それが出来ているなら、今の世界はこんな<夢>の海を必要としていない。



「それを可能にするのが稀代の天才"魔法使い"の羽衣ちゃん、なんだよ」



<小さな星>リトル・スターはそう言って微笑む。

こんな十数年しか生きていないこの"魔法使い"に、そんな事が可能なのだろうか。

数万年生きている『始まりの"魔法使い"』にすら、不可能な事なのに。



「夢海、あなたの初めの願い、人々に<夢>が還りますようにと願った結果が、この<夢>の海」


「そう。そして私はこの<夢>の海に縛られ続けることになった…。何万年もの無限に思える時間の間……」


「じゃあ、その対価となったあなたの<夢>は何だろう?」


「それは……私の……」



答えることができなかった。

私は何を対価に願いを叶えたのだろう。

分からない……。

あまりにも長い年月は私の心を、私の記憶を奪い去ってしまったから。



「それはね……。あなたの<夢>は『願いを叶える"魔法使い"』であり続ける事。それを糧にあなたは願いを叶えた」


「何を言っているの……?私は"魔法使い"だよ……」



"魔法使い"でなければ何万年と続く時間の牢獄に肉体が耐えられない。

そう……耐えられるはずがない。

私は、"魔法使い"だ。

そのはずだ……。



「あなたの<夢>は諦められた<夢>となって、深淵の源になった。
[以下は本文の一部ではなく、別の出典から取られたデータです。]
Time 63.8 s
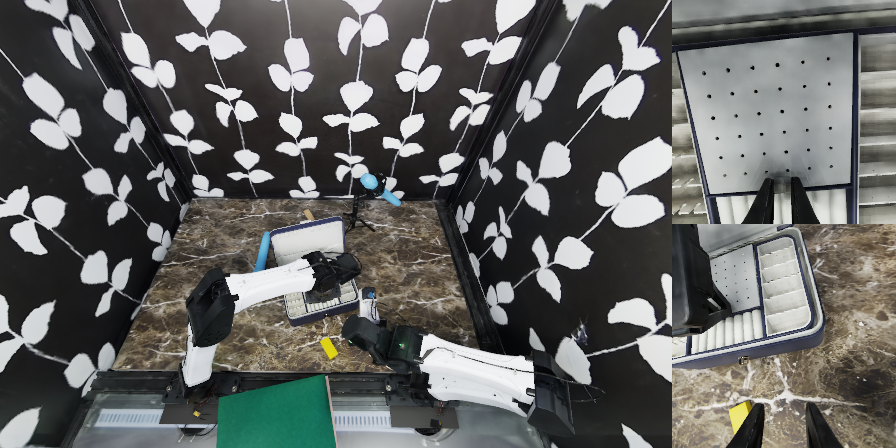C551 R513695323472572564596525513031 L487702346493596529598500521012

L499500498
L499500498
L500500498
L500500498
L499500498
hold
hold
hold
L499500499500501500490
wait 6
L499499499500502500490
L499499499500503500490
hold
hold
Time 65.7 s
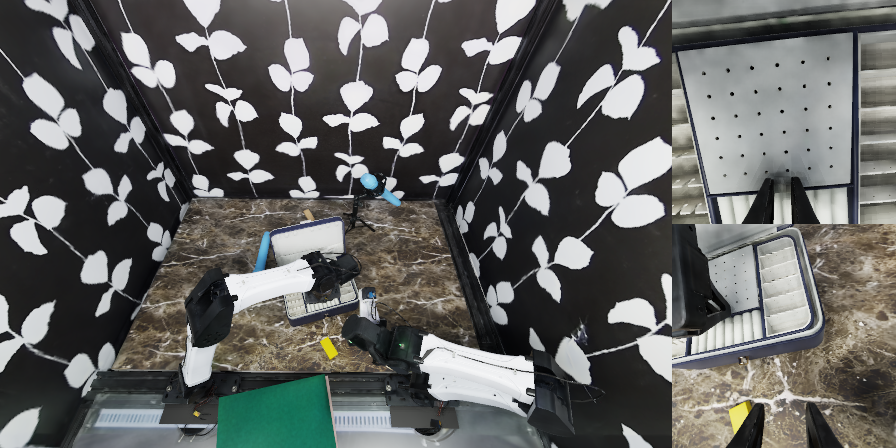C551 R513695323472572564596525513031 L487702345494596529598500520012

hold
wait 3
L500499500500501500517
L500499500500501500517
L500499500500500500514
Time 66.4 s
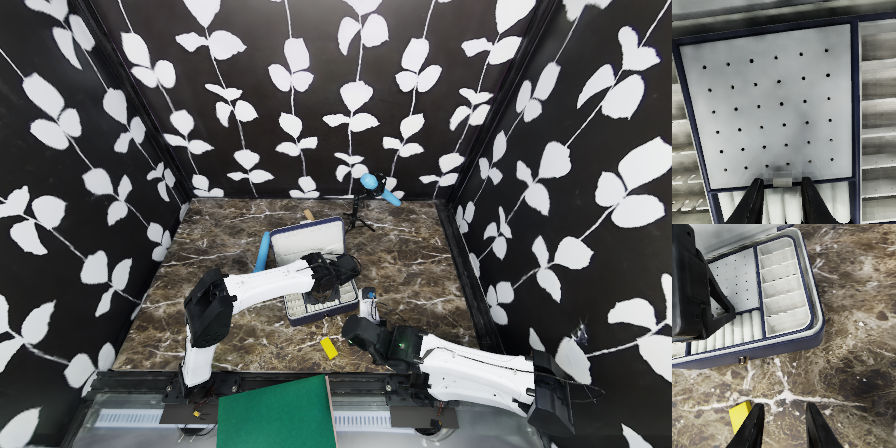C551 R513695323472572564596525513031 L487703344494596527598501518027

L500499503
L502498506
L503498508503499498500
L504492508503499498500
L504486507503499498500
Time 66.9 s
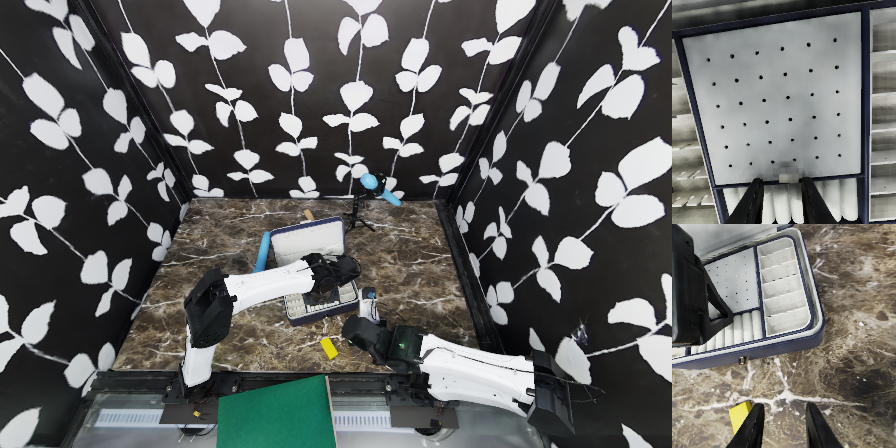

そして、その力を羽衣達は受け継いだ」



何をこの少女は言っているのだろう。

私には分からない……。

分からない……。



「羽衣や静空も幼い頃から"魔法"を使うことができた。それはきっと、このためだったんだと思う」



ゆっくりとゆっくりと<小さな星>リトル・スターは私に語りかける。



「深淵は、羽衣や静空の"魔法"の力の源になった。あなたからはもう願いを叶える"魔法"の力は失われている。だから、あなたは"魔法使い"であって、もう"魔法使い"じゃないんだよ」



<小さな星>リトル・スターはゆっくりと私に告げる。



「そう、あなたは『願いを叶える"魔法使い"』じゃない。だから、もう私に願っても良いんだよ」



私の願いが叶う……。

この<夢>の海を消し去ることができる。

私の<罪>を消し去ることができる。

その言葉はどんな言葉よりも蠱惑的で。

私は、<小さな星>リトル・スターの言葉のままに、願う。


この無限に続いていく牢獄から、私が解放されますようにと。


<小さな星>リトル・スターが私に、手をかざすと、私の体はうっすらと光に飲まれていき。

そして、私の意識はその光の中へと消え去っていった。



―――


光に包まれた夢海の体が消え去った後に残ったのは。

真っ白な夢海の<夢>の欠片。

夢海が一番に夢にみた、この無限に続く牢獄から抜け出して生きたいという<夢>。


羽衣はゆっくりとその<夢>を手にし。

ぽつり、と呟く。


「夢海。もうあなたの願いは叶ったから。これからは羽衣がその<罪>は羽衣が背負うよ……」



そして、羽衣は、クスリと微笑む。